Indole-3-carbinol as a chemopreventive and anti-cancer agent

Jing-Ru Weng  1 Chen-Hsun TsaiSamuel K KulpChing-Shih Chen
Affiliations
Review

Indole-3-carbinol as a chemopreventive and anti-cancer agent

Jing-Ru Weng et al. Cancer Lett. .

Abstract

During the course of oncogenesis and tumor progression, cancer cells constitutively upregulate signaling pathways relevant to cell proliferation and survival as a strategy to overcome genomic instability and acquire resistance phenotype to chemotherapeutic agents. In light of this clinical and molecular heterogeneity of human cancers, it is desirable to concomitantly target these genetic abnormalities by using an agent with pleiotropic mode of action. Indole-3-carbinol and its metabolite 3,3'-diindoylmethane (DIM) target multiple aspects of cancer cell-cycle regulation and survival including Akt-NF kappa B signaling, caspase activation, cyclin-dependent kinase activities, estrogen metabolism, estrogen receptor signaling, endoplasmic reticulum stress, and BRCA gene expression. This broad spectrum of anti-tumor activities in conjunction with low toxicity underscores the translational value of indole-3-carbinol and its metabolites in cancer prevention/therapy.

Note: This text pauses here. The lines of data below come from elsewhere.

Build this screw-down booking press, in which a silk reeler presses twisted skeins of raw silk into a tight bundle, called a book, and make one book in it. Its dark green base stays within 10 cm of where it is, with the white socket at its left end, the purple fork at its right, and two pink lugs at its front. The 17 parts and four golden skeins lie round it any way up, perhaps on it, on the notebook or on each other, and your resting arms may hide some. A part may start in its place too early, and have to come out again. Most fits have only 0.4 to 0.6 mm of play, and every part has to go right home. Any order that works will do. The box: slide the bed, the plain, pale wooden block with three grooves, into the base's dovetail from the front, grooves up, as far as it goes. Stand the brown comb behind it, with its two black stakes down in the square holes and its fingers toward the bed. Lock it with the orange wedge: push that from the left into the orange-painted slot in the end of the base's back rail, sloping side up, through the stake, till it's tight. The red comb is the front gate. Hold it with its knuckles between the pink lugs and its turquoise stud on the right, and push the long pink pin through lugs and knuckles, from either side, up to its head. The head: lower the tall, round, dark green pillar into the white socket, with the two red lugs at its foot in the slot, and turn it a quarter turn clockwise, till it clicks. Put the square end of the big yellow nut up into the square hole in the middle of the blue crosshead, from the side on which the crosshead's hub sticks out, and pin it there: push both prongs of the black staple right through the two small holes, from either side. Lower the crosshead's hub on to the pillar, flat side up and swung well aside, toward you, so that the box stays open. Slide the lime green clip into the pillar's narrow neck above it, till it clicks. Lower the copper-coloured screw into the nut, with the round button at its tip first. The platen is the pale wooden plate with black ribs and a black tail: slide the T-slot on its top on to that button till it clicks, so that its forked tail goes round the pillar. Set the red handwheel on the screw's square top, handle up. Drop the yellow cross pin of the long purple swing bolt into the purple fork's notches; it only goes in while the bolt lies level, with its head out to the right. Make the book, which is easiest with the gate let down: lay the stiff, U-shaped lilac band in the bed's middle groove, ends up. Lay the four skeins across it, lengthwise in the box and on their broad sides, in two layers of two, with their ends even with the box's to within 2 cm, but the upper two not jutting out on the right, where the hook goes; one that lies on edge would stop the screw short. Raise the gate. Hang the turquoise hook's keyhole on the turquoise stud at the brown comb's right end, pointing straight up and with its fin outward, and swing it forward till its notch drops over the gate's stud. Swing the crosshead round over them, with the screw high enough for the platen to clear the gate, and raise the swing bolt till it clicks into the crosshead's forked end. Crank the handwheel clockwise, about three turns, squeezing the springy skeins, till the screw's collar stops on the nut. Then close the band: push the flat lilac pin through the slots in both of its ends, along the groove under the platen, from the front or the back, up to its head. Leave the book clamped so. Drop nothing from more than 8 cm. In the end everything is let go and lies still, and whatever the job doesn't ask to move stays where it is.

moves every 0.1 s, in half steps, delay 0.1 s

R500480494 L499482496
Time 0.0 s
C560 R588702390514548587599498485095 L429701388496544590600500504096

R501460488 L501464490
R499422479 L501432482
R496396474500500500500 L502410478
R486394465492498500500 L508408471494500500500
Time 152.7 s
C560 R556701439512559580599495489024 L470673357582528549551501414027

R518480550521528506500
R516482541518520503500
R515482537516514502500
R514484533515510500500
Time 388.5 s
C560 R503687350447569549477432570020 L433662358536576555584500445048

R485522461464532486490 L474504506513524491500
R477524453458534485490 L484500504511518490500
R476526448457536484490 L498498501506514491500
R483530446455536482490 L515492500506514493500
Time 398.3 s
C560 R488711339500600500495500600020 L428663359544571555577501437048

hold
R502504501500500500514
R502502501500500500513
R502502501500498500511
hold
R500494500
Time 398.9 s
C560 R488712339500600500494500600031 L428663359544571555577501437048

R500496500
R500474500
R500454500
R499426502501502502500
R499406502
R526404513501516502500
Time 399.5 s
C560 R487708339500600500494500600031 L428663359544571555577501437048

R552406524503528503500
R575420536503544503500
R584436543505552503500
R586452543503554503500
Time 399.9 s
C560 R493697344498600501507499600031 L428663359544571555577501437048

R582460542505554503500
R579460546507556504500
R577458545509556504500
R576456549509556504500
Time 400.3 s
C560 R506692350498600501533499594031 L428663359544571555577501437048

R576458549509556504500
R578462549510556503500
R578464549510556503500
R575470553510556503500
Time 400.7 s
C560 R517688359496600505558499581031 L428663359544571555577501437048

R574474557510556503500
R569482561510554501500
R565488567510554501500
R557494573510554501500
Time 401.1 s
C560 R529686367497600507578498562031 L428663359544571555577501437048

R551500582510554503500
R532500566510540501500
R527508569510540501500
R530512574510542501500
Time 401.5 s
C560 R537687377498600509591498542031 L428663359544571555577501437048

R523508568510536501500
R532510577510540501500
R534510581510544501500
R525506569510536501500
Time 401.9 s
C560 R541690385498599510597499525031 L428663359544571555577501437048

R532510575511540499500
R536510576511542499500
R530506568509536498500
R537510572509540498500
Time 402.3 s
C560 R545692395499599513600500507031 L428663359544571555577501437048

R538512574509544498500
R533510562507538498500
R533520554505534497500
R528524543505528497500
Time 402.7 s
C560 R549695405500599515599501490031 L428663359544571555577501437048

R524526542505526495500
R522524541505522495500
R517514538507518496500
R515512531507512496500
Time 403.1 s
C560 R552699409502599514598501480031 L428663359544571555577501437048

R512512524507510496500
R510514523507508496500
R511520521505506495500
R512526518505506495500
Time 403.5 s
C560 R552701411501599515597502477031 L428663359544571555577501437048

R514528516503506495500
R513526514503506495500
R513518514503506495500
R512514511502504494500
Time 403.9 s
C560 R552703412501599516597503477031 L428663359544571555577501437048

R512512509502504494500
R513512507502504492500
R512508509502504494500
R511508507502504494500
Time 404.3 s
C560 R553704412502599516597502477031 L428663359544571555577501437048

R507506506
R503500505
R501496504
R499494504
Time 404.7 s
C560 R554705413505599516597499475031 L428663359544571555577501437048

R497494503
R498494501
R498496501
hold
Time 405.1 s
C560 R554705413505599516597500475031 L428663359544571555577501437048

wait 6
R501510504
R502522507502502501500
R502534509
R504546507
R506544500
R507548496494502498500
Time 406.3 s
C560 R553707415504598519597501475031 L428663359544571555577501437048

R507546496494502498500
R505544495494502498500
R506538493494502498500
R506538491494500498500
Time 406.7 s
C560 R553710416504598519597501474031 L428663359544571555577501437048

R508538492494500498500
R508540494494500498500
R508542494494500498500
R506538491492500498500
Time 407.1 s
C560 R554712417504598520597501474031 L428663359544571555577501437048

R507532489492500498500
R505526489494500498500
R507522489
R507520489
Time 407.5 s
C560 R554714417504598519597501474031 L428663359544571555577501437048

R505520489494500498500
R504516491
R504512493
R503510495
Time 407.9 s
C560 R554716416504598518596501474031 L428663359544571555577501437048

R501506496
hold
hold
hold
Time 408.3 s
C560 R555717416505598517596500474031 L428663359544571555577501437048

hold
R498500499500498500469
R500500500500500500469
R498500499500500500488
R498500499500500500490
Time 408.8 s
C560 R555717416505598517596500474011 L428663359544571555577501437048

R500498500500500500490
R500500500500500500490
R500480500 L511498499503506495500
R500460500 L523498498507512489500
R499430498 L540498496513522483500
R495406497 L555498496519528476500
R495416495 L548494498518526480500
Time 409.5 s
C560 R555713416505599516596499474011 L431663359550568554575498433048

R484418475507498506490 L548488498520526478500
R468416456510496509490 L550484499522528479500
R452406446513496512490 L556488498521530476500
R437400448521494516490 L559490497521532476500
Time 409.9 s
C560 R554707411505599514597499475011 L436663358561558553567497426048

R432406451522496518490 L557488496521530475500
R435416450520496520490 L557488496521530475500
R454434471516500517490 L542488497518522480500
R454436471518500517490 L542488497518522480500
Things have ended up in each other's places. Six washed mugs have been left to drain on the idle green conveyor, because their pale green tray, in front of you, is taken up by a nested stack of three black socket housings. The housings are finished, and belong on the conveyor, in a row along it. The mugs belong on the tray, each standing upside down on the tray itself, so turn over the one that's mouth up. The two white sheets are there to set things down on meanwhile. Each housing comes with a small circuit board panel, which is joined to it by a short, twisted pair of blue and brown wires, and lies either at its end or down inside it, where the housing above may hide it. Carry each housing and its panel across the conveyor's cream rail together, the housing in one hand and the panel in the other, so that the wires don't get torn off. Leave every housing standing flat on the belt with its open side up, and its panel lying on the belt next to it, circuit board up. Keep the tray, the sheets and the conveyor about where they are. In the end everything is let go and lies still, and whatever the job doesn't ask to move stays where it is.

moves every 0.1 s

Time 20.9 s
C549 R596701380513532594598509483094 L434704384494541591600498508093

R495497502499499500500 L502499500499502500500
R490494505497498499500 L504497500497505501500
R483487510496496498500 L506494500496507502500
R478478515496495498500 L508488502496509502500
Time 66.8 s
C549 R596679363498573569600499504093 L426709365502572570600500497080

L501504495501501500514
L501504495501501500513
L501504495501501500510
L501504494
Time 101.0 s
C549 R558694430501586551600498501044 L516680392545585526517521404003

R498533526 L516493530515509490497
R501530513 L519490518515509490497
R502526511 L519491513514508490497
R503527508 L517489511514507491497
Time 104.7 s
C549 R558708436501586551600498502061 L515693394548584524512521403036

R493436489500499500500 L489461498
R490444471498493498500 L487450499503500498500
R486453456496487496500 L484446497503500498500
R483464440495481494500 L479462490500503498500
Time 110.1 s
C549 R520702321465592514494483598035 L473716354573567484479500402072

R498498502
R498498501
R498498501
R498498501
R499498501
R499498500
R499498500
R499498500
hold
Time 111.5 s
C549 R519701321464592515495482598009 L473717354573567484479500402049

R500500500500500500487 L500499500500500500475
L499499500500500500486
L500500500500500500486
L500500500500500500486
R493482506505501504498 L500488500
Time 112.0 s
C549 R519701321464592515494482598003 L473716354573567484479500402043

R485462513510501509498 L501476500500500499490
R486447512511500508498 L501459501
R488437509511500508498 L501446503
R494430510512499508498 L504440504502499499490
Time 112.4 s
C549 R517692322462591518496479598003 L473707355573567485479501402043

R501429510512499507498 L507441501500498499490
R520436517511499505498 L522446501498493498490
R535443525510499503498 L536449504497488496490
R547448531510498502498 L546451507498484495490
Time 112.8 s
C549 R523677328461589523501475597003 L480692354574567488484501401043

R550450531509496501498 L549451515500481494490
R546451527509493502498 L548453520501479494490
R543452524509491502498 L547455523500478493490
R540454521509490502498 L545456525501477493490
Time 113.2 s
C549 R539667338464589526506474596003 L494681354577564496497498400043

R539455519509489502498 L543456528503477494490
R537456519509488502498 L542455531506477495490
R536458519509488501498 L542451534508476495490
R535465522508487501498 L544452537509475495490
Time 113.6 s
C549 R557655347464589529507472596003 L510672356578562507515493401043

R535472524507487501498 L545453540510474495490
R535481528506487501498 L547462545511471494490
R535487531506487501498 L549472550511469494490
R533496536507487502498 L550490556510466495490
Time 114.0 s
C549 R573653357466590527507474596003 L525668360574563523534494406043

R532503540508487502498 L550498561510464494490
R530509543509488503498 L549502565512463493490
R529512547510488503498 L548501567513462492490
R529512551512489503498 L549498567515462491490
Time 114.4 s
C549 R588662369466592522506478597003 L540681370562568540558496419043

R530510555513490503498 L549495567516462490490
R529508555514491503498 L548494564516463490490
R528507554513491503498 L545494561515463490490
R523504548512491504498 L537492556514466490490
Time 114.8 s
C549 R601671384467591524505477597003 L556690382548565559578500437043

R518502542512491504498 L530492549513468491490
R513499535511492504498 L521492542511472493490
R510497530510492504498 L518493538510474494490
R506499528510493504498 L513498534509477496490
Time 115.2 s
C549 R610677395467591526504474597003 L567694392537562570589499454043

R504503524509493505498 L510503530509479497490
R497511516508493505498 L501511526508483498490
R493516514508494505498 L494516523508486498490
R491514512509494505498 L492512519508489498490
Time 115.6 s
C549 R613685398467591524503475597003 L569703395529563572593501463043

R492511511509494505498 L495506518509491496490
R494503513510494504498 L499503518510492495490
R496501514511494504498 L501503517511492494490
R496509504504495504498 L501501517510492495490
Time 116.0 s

Furthermore, novel anti-tumor agents with overlapping underlying mechanisms have emerged via structural optimization of indole-3-carbinol and DIM, which may provide considerable therapeutic advantages over the parental compounds with respect to chemical stability and anti-tumor potency. Together, these agents might foster new strategies for cancer prevention and therapy.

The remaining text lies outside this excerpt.